19h00 : Tout semble parfaitement préparé. Mam, tête de liste et éducateur spécialisé en banlieue parisienne, arrive tranquillement dans la salle accueillant la «réunion citoyenne». Salle tapissée des œuvres de l’artiste Vincent Malléa prônant la diversité ethnique et culturelle. Jeux du hasard, cela colle parfaitement aux idéaux « de vivre ensemble » chers à Mam. Assisté par un acolyte, rencontré lors des événements de Cachan en 2006, il coordonne l’arrivée de ses sympathisants. Mam reste cramponné à son téléphone, il s’impatiente. les convives se font attendre, le planning prend du retard …
19H26 : Des élus de la mairie se manifestent pour signifier au leader d’Emergence que la salle est réservée. Le déménagement sera rapide car, à cette heure, il n’y a pas plus de deux sympathisants à l’horizon. La réunion semble avortée.
19h30 : Le petit comité atterrit dans une salle aux antipodes de la précédente. Au centre de cette pièce chargée en moulures dorées veille, au plafond, la devise de la Ville de Paris : « Fluctuat Nec Mergitur » [ Il est battu par les flots, mais ne sombre pas ]. Signe du destin ? Peut-être, mais les sympathisants arrivent toujours au compte-goutte… Le candidat prend les choses en main pour rassurer les personnes présentes et annonce : « Problèmes sur le Rer D et B. Les gens ne vont pas tarder à arriver ! ». L’ambiance pesante retombe. Discussions de groupes. Rires par ci, exclamations par là, quelques expressions joviales commencent à émerger. La soirée prend un nouveau tour.
19h43 : Un soutien inattendu fait son apparition. Ce n’est autre que le Maire d’arrondissement, Jacques Boultaut. Il s’embarque aussitôt dans un discours de bienvenue : « Bon courage pour cette réunion de travail, je suis heureux que vous soyez là ! C'est un réel plaisir de recevoir, dans la salle des mariages, des personnes qui discutent et qui construisent».
20h05 : Le groupe de retardataires arrive. La séance peut enfin commencer. Mam s’installe à l’extrémité de la table ronde puis présente le projet Emergence : « Notre but est de profiter des prochaines échéances politiques pour bousculer les consciences, pour dire qu’on existe ! Nous, franciliens de la société civile, nous voulons participer à la construction de notre région ! ».
20h28 : Après un long exposé, le débat est lancé.

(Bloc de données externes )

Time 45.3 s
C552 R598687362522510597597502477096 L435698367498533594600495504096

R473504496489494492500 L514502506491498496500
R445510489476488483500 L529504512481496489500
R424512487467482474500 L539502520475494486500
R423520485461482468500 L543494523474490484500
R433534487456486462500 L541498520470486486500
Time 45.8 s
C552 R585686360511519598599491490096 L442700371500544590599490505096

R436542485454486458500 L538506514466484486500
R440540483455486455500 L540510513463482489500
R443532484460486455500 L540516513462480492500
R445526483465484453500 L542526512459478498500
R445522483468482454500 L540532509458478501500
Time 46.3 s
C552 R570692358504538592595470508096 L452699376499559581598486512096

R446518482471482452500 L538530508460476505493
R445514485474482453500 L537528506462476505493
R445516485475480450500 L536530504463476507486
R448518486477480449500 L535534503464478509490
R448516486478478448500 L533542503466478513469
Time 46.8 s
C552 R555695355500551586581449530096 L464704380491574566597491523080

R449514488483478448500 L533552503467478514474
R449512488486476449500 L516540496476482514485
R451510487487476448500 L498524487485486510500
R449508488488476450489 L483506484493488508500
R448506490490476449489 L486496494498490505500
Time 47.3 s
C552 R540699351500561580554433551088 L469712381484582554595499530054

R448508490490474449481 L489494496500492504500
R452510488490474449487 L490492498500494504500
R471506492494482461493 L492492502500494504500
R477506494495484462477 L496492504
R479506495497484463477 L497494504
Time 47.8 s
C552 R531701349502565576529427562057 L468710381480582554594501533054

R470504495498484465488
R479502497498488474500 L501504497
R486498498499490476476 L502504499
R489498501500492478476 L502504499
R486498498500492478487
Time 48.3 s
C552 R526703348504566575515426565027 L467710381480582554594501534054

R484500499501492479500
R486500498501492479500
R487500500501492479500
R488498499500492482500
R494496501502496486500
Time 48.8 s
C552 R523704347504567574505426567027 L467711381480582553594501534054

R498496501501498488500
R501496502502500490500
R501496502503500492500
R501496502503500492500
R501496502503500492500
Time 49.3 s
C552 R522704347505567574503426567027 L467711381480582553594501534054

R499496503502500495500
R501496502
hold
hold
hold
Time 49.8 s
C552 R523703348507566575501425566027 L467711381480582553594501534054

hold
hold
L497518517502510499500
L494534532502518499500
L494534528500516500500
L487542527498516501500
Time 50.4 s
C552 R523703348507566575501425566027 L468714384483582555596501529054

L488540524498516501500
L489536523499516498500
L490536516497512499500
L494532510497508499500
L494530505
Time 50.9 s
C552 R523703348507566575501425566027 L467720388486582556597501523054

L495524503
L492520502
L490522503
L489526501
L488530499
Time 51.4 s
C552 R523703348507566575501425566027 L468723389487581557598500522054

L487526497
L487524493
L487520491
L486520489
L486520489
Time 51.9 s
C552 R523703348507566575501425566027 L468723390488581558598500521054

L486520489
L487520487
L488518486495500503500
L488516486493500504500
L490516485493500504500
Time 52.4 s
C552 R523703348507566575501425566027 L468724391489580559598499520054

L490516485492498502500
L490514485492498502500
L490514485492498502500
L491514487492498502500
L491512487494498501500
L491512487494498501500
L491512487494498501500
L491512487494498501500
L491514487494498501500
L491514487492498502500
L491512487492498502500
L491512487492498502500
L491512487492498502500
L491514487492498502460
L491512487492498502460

Une voix en fond de cour note une incohérence : « Vous dites que vous ne faites pas de politique mais vous participez quand même aux régionales ! ». Mam reprend son l’argumentaire bien rodé et lance : « Nous ne sommes pas encartés car nous ne nous reconnaissons ni à droite, ni à gauche…». La demoiselle le coupe, insiste et pose la question en d’autres termes : « Les régionales, c’est bien de la politique, non ? ». Ager, 23 ans, conseillère municipale à Vitry, monte au créneau : « Nous sommes là pour fédérer, nous connaissons le terrain et voulons faire du bruit ! ».
Maintenant plus de place pour la réserve ! Les langues se délient tour à tour pour annoncer une soirée riche en réflexion.